You are referring to the Militia Clauses in the body of the Constitution which deal with reforming the state militias that the Framers believed were suboptimal under the AoC. The 2A is a federalism provision crafted to prevent a Lexington and Concord type event by the federal government.
If one believes the words in the 2A mean what Scalia asserts they mean then the 2A never needed to be incorporated…or it only applied to citizens in DC and federal territories upon ratification.
"Uh, a properly trained unorganized militia, being necessary for the security of a free country, the RKBA shall not be infringed. So which members of the unorganized militia does this particular amendment apply to??"

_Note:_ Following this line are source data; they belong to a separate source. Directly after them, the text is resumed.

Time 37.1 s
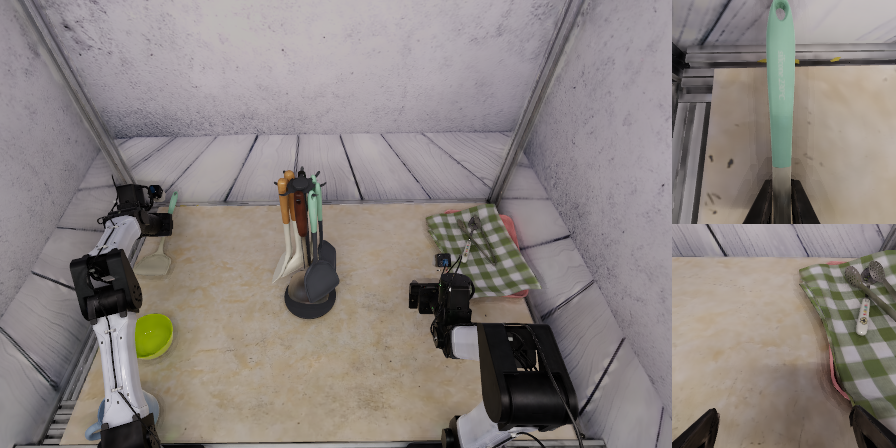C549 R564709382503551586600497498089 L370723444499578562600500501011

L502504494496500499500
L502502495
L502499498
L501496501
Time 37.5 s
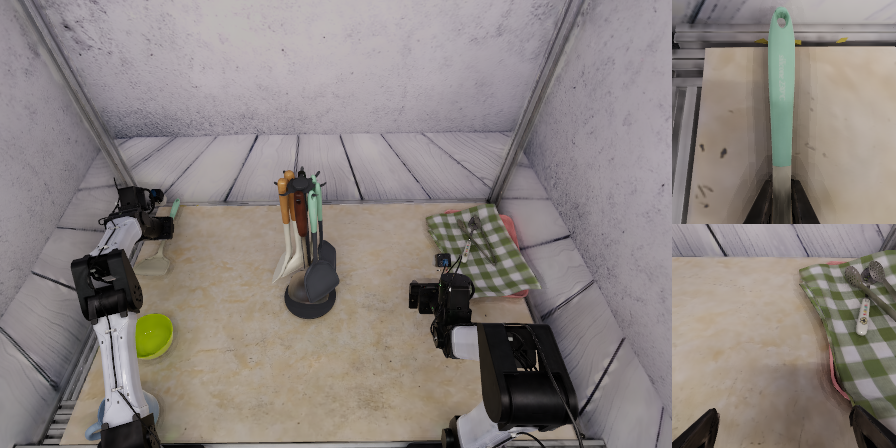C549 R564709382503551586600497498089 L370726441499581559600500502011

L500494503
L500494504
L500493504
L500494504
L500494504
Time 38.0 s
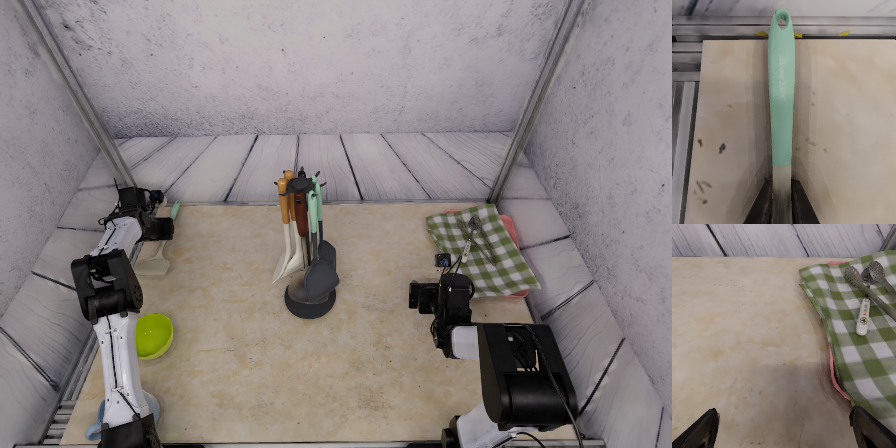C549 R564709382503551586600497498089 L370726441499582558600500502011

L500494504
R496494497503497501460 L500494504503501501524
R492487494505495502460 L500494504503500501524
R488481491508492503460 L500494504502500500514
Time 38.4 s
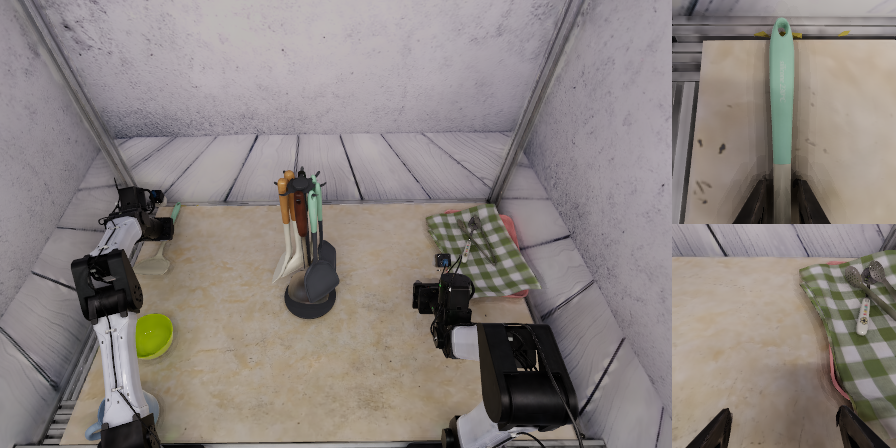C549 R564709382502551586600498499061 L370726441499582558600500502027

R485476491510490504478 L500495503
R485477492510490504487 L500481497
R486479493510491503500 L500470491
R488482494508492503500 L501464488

I realize this is probably futile, but for the benefit of anybody reading the above: The 2nd amendment specifies that the right is a "right of the People". NOT "the militia". So asking which militia it applies to starts off on the wrong foot, deliberately. It represents a decision that you're not going to interpret the amendment as written, but instead substitute what you'd rather it had said.
As the Court noted in Heller, "right of the People" is a phrase that appears several places in the Constitution, and everywhere else it is routinely understood to mean an individual right. And the phrase "the People" occurs many places in the Constitution, and is viewed as a term of art which "refers to a class of persons who are part of a national community or who have otherwise developed sufficient connection with this country to be considered part of that community.”
Brett
I concur - The RKBA is the operative phrase in the sentence.
2A protects two rights
1) the right of the people to keep and bear arms , and
2) the right to form militia's for the common defense.

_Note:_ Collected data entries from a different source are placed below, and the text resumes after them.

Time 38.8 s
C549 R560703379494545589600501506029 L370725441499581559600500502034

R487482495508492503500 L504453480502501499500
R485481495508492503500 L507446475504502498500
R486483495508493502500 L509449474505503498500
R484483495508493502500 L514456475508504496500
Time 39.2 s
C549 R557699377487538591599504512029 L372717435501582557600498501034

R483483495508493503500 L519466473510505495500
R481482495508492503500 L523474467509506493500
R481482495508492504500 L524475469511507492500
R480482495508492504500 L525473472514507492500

The language of 2A does not make either right mutually exclusive.
There is substantial historical writing on the individual right along with the right for "common defence". Defence being a common spelling in the 17th and 18th century
Bellmore, something is making the comments glitchy. You clearly don’t believe the word “militia” refers to everyone.
I believe it's your reasoning, or perhaps reading comprehension that's glitchy: I expressed no opinion at all about who might be a member of what militia, since that topic is utterly irrelevant to the 2nd amendment, which guarantees a right of the People.

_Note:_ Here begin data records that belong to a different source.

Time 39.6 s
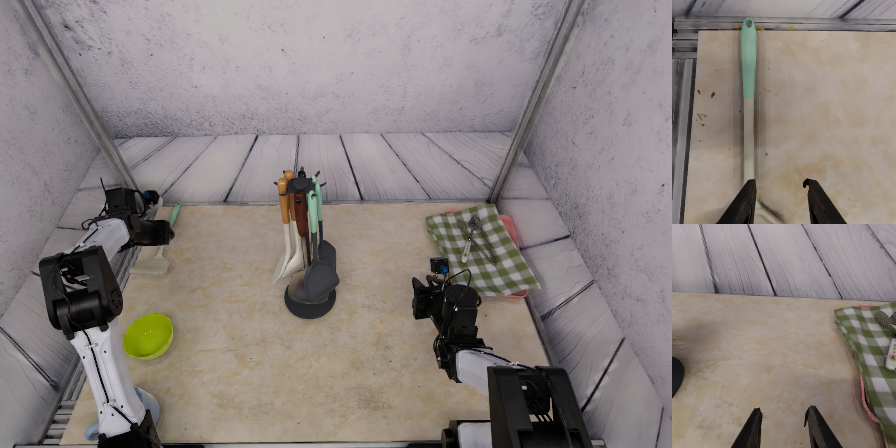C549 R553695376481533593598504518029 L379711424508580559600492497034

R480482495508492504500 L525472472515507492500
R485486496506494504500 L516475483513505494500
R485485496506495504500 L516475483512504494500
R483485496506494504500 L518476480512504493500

You might want it to instead guarantee the militia something, but that's not the 2nd amendment we actually have.
Bellless, so you believe McDonald was not necessary??
Right, this got the causality backwards: Bush didn't lose the election because he attacked the NRA, he attacked the NRA because he lost the election.
His political ambitions dead, he no longer had any motive to lie to the public about is position on gun control. He'd only ever been a member to fool Republicans into thinking he wasn't anti-gun.
And rightfully so. Everybody knew he was a gun grabber, and he scarcely bothered pretending otherwise once President.
And yet he demanded the NRA pretend otherwise, and got mad at us for the refusal. As I recall, the only reason he was able to resign his membership is because the NRA leadership had failed to act on a popular member's petition demanding he be kicked out.
There's that patented Bellmore AssumeBadFaithIsm. Perhaps he attacked the NRA because he disagreed with what they had said?
He attacked them because he had disagreed with them all long, and with the collapse of his political ambitions, no longer had to pretend otherwise.